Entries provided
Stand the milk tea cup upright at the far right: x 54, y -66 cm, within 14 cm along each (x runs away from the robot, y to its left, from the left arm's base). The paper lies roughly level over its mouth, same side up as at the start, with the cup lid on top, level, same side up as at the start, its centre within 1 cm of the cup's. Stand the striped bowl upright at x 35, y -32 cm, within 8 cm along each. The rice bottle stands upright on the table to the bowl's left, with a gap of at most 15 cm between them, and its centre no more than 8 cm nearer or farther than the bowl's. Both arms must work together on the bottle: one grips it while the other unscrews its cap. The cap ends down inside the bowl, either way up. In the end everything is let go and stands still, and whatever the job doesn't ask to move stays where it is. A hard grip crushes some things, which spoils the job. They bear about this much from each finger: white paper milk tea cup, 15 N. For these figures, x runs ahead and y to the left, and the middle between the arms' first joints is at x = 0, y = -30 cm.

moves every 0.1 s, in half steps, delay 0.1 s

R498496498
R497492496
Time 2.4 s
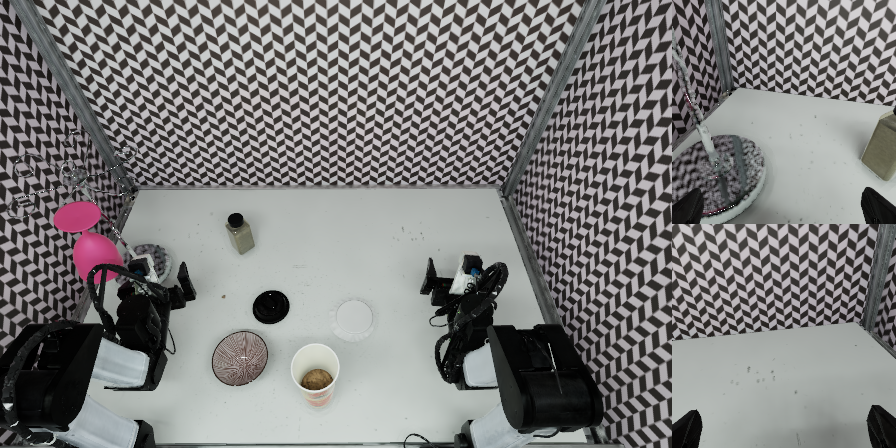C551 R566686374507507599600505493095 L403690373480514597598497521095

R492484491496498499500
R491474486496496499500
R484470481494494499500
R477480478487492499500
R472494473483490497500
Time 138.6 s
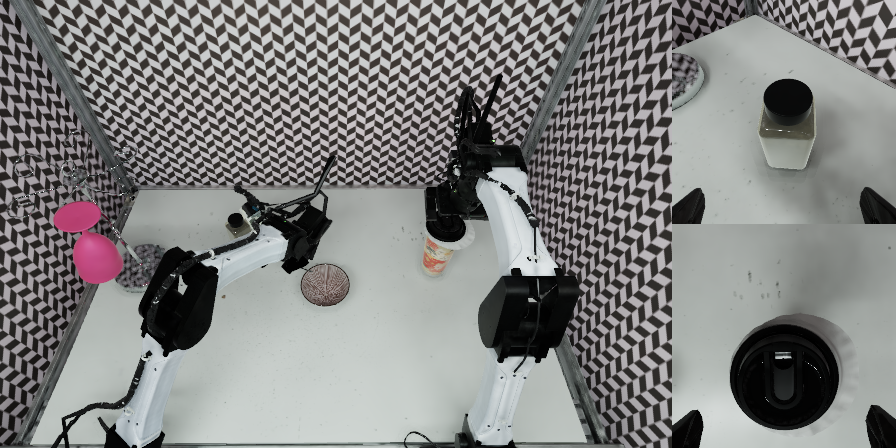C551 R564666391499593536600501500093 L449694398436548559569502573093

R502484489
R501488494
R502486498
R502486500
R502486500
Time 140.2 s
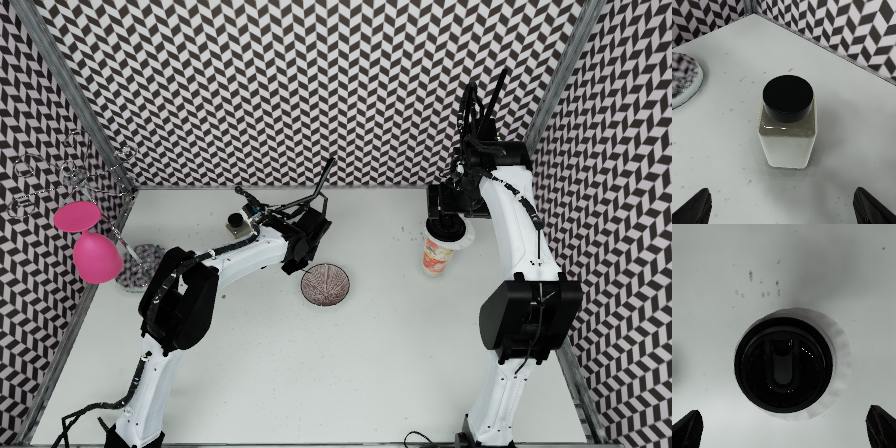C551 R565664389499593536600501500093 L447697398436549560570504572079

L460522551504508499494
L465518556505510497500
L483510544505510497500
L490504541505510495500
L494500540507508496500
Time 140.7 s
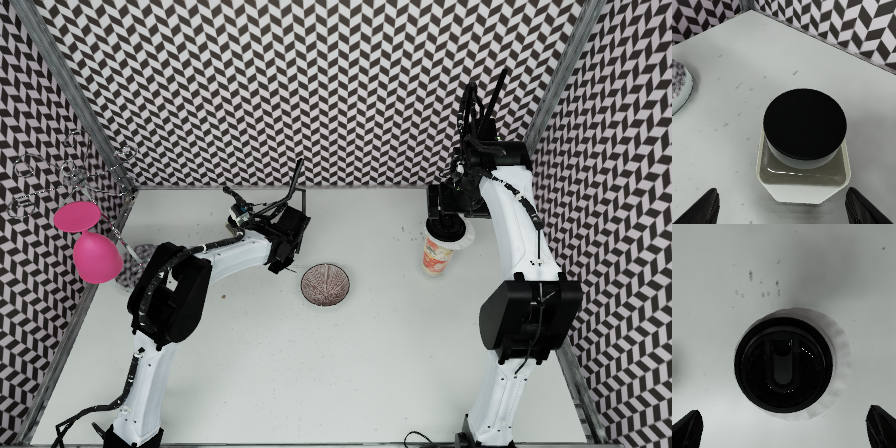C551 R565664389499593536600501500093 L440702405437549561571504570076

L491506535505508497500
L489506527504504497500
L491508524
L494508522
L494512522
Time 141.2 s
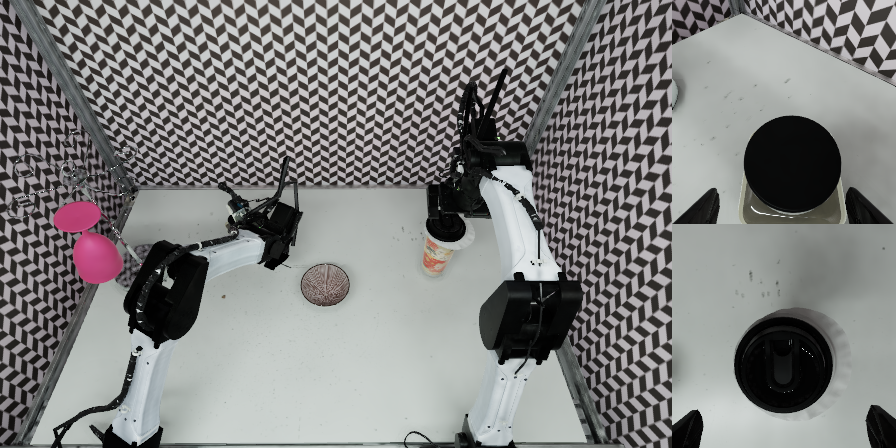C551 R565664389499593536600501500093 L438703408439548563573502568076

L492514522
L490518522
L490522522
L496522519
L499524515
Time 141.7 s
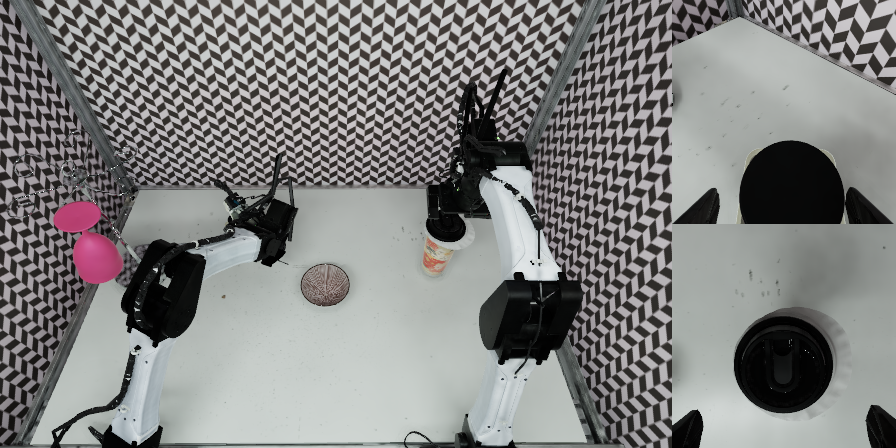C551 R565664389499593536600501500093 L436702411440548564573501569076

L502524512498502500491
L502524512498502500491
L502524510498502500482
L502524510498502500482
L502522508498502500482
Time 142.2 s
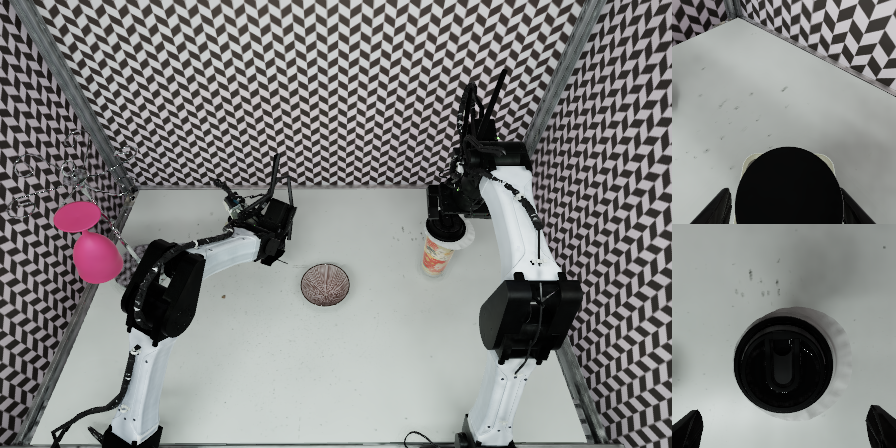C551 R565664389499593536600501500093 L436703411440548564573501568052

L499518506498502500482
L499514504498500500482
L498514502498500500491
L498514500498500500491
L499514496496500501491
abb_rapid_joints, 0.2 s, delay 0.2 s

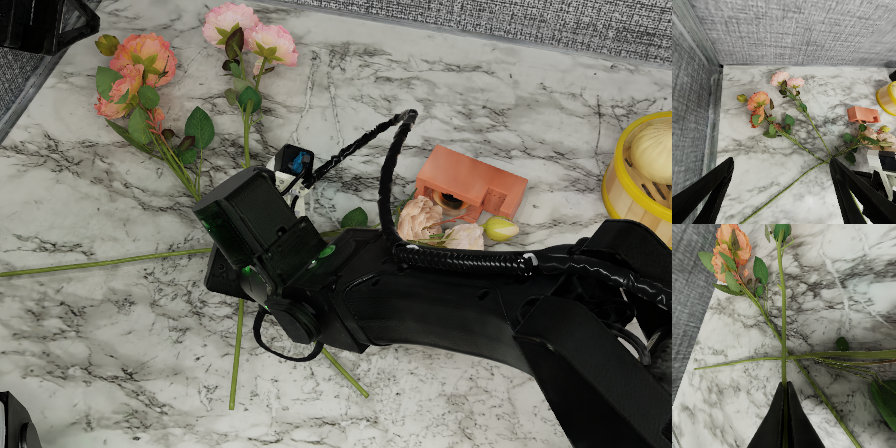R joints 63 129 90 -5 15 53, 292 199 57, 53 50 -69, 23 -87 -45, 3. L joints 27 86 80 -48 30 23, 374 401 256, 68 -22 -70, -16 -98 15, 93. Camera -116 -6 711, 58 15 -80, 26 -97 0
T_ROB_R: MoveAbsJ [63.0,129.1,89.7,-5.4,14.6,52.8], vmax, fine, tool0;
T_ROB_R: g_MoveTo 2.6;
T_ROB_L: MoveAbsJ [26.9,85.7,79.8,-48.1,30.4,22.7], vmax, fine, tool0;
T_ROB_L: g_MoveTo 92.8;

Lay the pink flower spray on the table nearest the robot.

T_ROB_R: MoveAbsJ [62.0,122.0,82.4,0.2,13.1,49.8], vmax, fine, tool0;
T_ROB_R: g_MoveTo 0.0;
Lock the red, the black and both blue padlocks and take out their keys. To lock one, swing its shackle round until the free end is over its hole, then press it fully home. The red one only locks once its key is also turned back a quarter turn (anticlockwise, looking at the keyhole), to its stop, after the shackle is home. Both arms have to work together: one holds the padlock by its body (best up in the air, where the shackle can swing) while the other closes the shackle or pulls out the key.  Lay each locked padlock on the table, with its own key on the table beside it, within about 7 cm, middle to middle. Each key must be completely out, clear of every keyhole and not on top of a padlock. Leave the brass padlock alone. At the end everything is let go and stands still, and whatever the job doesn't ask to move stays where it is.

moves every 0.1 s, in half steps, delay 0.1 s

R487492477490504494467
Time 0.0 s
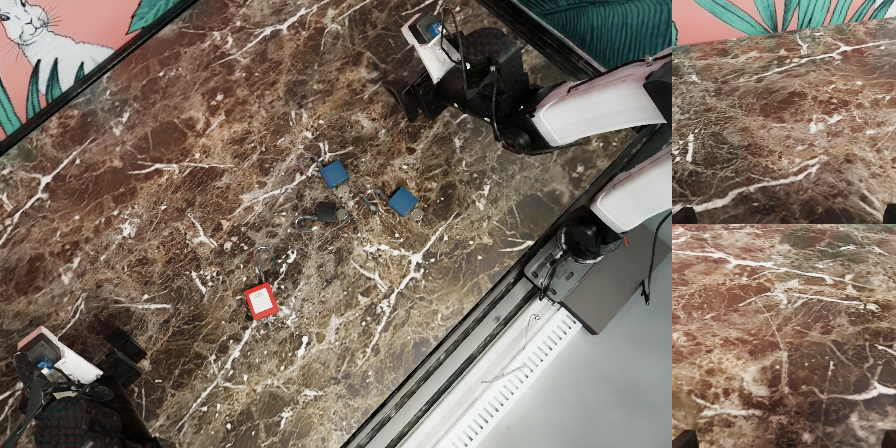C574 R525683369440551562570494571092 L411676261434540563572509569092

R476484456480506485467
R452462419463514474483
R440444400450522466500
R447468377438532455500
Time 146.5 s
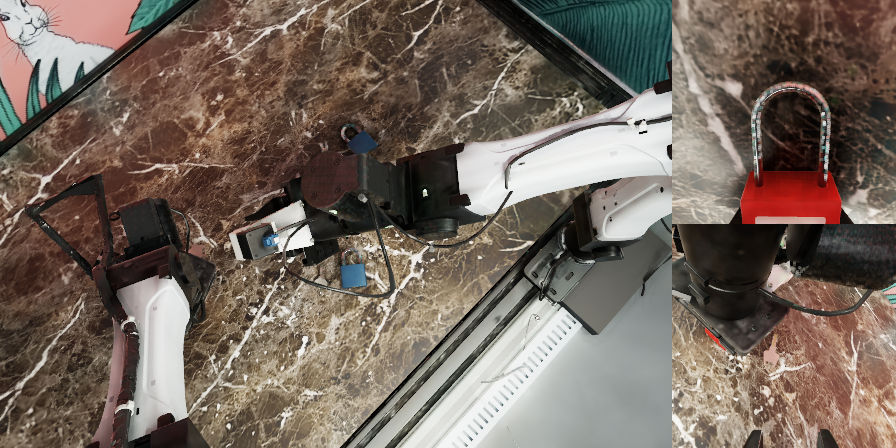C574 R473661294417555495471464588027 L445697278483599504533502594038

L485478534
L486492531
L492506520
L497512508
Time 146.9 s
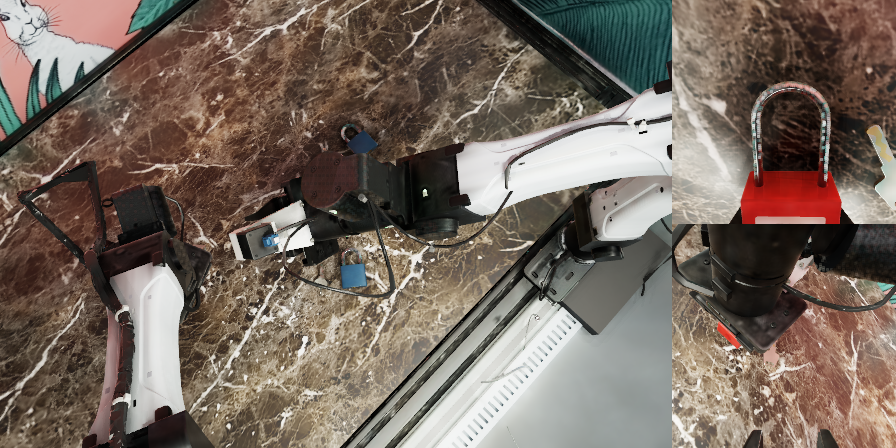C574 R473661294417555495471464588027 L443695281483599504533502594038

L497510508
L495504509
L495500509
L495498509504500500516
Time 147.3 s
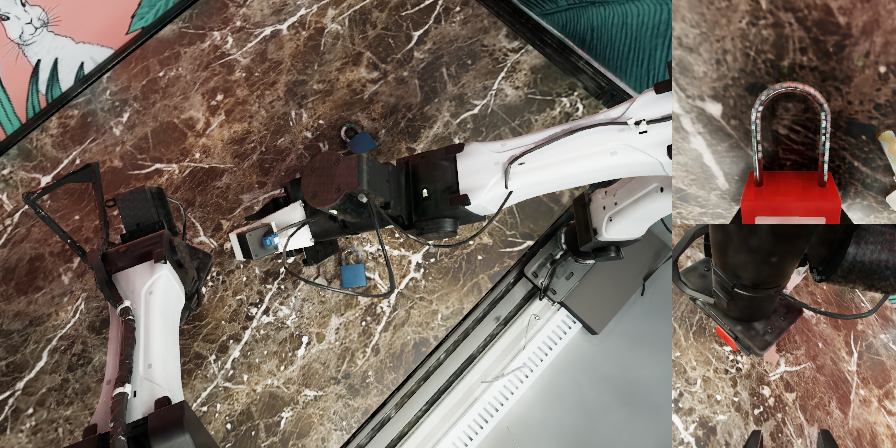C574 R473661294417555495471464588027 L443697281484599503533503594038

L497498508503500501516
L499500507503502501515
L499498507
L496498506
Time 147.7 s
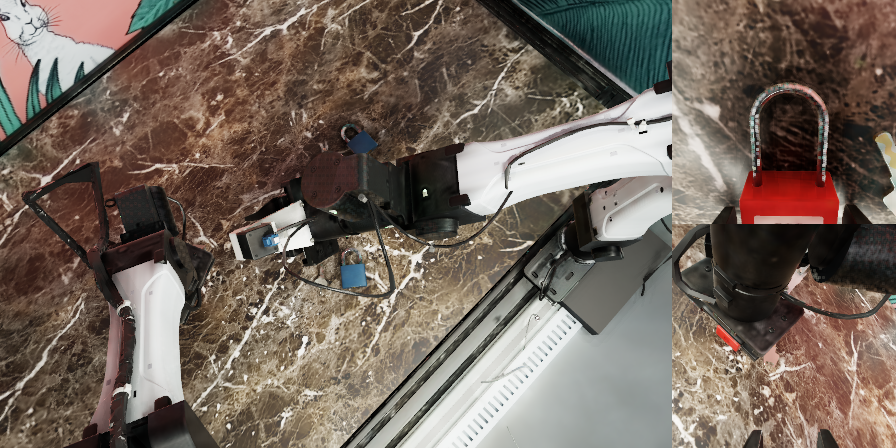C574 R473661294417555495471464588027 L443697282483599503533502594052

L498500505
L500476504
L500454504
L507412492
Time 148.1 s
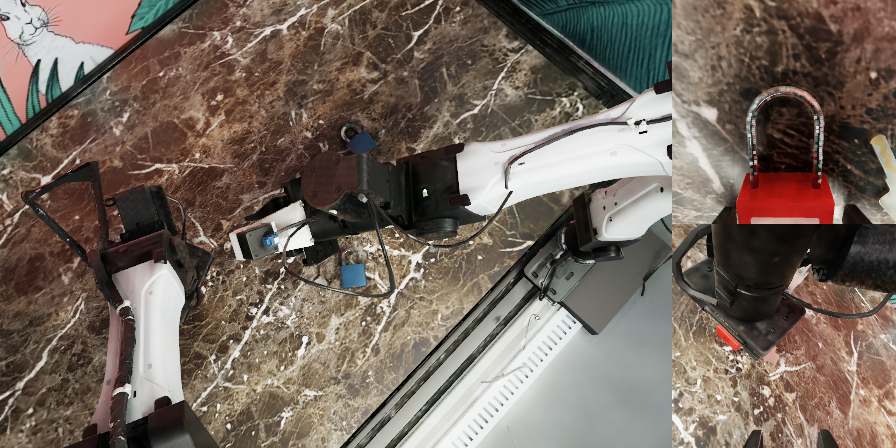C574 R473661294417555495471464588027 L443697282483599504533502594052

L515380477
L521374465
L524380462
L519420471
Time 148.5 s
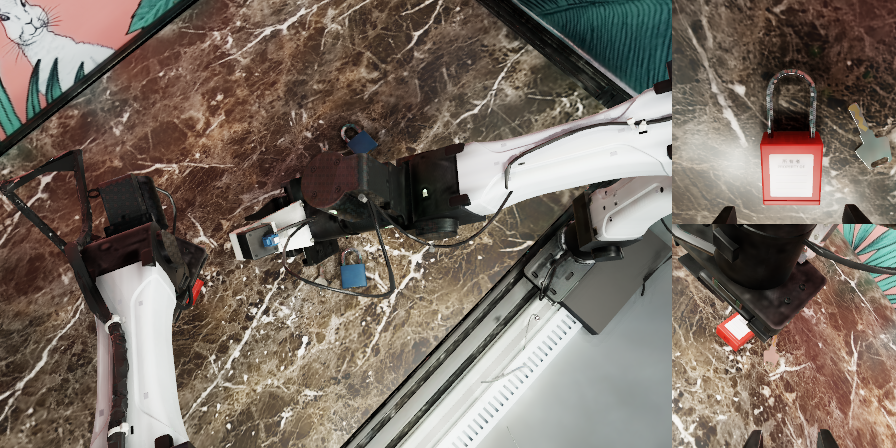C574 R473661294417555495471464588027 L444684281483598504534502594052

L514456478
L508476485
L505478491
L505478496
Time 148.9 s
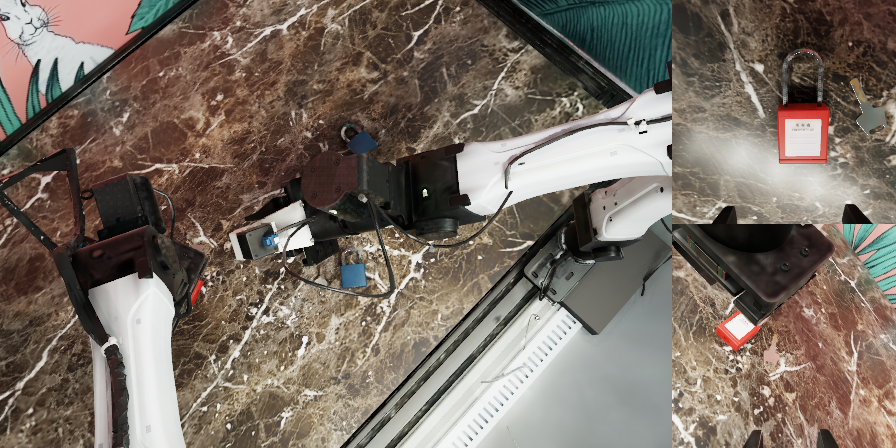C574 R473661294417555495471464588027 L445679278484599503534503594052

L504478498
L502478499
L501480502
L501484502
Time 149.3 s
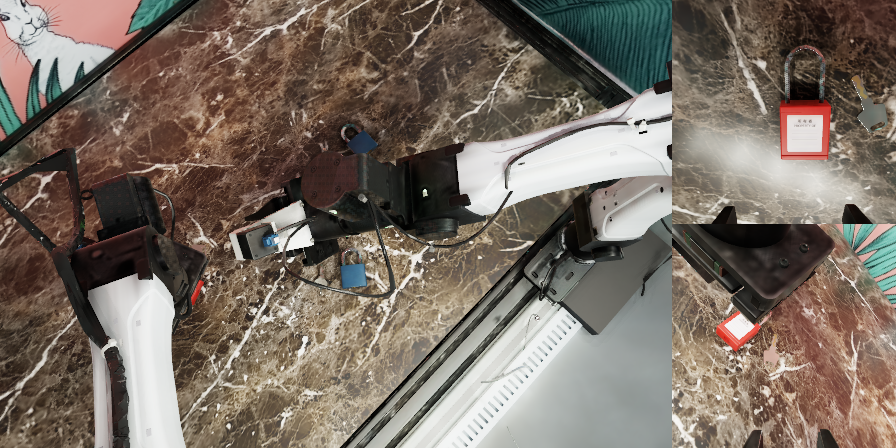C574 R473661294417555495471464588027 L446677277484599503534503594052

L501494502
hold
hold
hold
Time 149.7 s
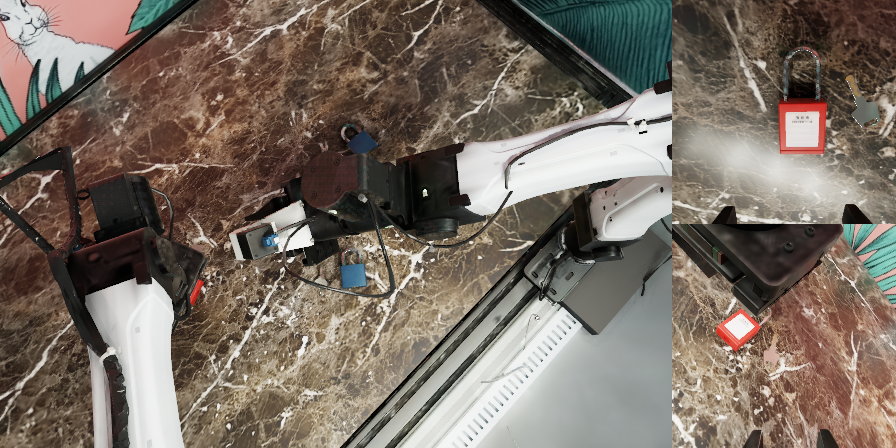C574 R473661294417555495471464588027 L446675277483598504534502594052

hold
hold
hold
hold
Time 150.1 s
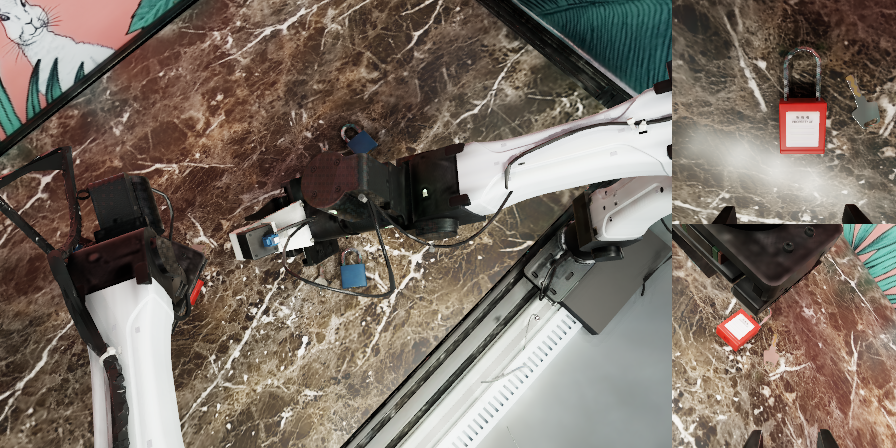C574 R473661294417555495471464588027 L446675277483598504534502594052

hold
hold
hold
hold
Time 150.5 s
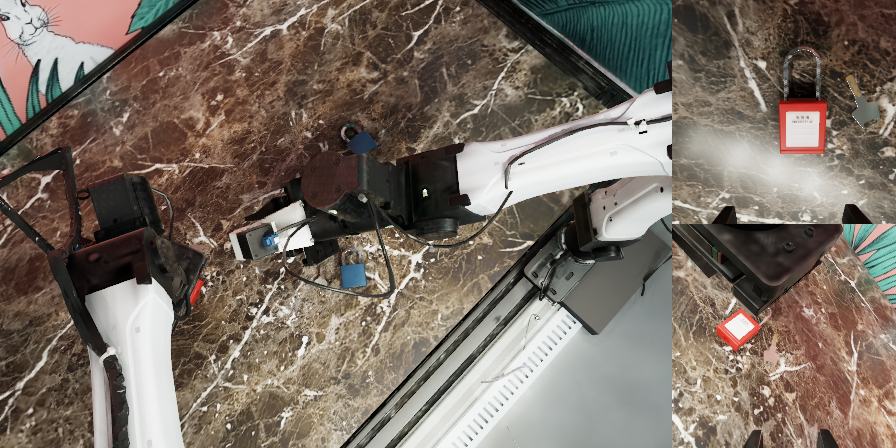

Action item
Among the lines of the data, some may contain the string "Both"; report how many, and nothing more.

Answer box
2